Ora, per tutto il viaggio i due non si erano spinti a fare nessuna domanda, se non a rispondere concisamente alle sue. Ma Paolo sa che ce n’è una molto ingombrante che aleggia nelle teste di entrambi: perché ci ha portato qui?

Come è nata l’idea di questo libro?
L’idea del libro me l’ha data una ex collega di un’agenzia di comunicazione specializzata in prodotti farmaceutici. Uno dei suoi clienti in passato era stato proprio un’azienda che come scopo aveva quello di affittare topi da laboratorio. Solo quello. L’ho trovato bizzarro e affascinante e ho capito che sarebbe stato divertente scriverci un racconto.
Quanto è stato difficile portarlo a termine?
È stata una scrittura molto piacevole, in realtà. Ho trovato divertente scriverlo e spero che lo sia altrettanto leggerlo.

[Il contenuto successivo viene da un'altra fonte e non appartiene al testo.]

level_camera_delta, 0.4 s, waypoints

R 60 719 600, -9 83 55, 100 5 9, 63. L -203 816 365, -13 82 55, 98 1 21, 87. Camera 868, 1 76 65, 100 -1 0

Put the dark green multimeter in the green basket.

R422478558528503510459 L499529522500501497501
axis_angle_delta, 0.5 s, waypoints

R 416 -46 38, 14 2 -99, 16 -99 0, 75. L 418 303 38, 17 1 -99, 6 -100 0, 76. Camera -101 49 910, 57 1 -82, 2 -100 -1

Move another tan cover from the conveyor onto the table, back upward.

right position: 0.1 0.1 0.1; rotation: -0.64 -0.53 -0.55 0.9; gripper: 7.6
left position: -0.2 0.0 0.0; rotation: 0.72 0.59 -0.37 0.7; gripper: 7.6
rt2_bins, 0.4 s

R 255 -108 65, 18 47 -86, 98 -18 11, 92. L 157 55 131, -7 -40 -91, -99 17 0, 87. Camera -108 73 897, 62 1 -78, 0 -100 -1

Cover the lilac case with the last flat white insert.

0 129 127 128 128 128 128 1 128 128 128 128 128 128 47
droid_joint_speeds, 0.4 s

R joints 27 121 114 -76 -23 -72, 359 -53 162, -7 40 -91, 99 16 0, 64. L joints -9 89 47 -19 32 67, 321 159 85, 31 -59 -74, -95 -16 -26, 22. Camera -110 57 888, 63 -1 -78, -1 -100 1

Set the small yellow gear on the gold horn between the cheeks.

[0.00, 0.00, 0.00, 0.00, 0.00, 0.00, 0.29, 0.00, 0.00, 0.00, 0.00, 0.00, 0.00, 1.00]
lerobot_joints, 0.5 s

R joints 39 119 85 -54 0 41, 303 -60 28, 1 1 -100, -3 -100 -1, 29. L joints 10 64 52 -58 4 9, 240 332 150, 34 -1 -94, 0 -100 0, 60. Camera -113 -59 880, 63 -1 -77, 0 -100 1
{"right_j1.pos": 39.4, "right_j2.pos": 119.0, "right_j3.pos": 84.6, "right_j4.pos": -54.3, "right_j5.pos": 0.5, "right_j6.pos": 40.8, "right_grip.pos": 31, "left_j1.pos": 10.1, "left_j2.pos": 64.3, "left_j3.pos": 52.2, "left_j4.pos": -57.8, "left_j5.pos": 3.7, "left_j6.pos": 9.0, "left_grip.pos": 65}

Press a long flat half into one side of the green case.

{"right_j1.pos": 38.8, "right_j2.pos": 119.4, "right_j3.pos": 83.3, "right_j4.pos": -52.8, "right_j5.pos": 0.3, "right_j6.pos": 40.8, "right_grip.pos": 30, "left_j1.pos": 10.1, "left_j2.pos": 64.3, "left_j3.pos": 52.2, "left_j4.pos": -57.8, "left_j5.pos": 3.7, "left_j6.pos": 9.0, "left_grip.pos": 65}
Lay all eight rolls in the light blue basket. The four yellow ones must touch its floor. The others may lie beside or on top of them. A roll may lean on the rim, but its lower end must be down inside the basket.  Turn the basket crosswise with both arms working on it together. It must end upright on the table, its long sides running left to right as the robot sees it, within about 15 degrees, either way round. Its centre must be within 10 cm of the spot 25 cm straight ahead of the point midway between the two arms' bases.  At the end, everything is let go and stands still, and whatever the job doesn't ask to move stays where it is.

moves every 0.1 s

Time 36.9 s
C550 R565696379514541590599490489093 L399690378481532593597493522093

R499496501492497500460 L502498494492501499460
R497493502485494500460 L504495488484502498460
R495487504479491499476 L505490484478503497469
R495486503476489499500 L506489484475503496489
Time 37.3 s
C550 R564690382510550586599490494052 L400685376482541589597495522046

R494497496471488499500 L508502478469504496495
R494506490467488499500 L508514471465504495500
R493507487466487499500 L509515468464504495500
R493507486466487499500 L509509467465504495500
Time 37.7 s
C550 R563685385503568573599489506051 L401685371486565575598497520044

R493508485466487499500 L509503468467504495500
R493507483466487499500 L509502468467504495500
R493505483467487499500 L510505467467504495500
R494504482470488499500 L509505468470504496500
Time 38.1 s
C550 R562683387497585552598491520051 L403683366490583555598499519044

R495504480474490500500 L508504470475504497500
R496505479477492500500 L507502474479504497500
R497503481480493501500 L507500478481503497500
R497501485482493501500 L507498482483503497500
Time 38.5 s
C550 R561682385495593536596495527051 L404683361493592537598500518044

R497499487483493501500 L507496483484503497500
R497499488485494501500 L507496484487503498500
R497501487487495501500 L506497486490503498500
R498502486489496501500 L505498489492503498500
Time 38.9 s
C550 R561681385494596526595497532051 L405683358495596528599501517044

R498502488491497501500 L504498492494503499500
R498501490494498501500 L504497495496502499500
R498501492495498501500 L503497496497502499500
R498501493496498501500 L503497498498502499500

Quali sono i tuoi autori di riferimento?
Tra gli umoristi mi piacciono molto Christopher Moore, Alan Bennett, Arto Paasilinna e, tra i nostri, il classico Achille Campanile. Non mi sono perso nessun P.G. Wodehouse e mi piace molto anche l’umorismo fantascientifico di David Gerrold e Larry Niven. Tra le ispirazioni metto anche Graham Green, soprattutto per Il nostro agente all’Avana, e Raymond Queneau: Troppo buoni con le donne è un suo libro poco conosciuto ma che mi ha divertito molto.
Dove vivi e dove hai vissuto in passato?
Sono di Pisa e, dopo una parentesi di circa 3 anni a Roma, vivo ormai da 8 anni a Milano.
Dal punto di vista letterario, quali sono i tuoi progetti per il futuro?
Vorrei migliorarmi, innanzitutto, e continuare a scrivere racconti o romanzi umoristici che facciano divertire con leggerezza. Il prossimo è già in cantiere e si parlerà di carta igienica.
Di piacevole lettura, divertente. Si legge in un fiato.